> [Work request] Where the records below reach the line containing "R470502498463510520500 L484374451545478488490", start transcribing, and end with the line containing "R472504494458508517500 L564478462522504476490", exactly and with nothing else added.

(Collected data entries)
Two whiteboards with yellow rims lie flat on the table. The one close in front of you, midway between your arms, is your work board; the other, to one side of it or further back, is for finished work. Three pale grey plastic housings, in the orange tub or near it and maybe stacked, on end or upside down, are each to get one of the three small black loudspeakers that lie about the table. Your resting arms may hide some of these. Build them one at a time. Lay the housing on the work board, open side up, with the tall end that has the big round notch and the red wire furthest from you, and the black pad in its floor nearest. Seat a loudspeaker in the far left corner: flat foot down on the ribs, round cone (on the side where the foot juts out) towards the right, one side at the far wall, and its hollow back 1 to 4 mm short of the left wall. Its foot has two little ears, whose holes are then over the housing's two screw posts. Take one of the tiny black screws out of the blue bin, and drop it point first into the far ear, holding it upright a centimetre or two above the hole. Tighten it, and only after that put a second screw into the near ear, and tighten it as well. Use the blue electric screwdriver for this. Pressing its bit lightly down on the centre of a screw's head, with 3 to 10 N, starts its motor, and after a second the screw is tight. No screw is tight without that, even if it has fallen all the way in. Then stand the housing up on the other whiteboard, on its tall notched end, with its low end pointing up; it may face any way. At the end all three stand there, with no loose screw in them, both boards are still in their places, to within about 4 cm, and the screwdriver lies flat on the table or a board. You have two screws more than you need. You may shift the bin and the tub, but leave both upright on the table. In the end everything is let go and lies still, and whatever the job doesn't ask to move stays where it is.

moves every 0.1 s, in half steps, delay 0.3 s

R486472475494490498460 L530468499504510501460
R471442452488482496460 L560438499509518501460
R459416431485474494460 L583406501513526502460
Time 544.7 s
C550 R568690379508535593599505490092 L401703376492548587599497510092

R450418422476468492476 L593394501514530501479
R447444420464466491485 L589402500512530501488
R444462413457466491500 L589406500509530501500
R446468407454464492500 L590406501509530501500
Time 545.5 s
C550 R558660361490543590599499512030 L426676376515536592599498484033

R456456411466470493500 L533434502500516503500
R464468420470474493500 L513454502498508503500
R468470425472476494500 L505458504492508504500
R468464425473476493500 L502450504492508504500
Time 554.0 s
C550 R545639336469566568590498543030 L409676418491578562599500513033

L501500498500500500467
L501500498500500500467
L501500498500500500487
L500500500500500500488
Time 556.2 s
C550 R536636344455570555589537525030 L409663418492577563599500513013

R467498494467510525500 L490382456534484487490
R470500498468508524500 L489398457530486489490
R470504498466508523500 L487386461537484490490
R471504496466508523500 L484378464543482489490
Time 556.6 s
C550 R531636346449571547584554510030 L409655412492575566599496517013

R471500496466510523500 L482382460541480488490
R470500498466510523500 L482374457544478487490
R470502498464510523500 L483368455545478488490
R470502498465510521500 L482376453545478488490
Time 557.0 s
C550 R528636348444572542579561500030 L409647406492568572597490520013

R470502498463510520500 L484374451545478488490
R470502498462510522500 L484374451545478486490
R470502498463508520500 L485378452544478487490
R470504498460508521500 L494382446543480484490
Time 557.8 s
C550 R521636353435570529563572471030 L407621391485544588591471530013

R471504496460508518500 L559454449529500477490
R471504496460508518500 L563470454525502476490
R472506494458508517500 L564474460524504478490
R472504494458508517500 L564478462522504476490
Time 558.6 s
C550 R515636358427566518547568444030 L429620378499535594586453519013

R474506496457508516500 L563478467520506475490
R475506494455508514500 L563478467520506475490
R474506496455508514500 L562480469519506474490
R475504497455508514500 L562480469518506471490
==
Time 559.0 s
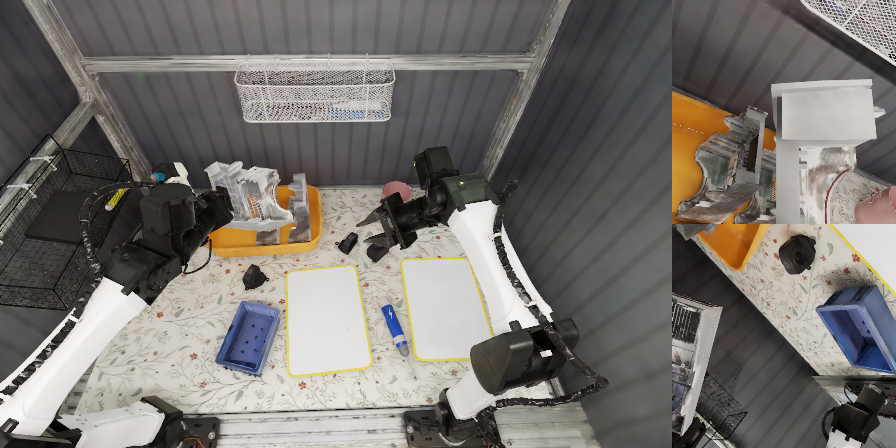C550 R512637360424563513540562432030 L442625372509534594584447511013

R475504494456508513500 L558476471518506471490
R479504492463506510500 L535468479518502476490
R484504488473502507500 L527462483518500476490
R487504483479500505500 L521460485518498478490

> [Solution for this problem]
R470502498463510520500 L484374451545478488490
R470502498462510522500 L484374451545478486490
R470502498463508520500 L485378452544478487490
R470504498460508521500 L494382446543480484490
Time 557.8 s
C550 R521636353435570529563572471030 L407621391485544588591471530013

R471504496460508518500 L559454449529500477490
R471504496460508518500 L563470454525502476490
R472506494458508517500 L564474460524504478490
R472504494458508517500 L564478462522504476490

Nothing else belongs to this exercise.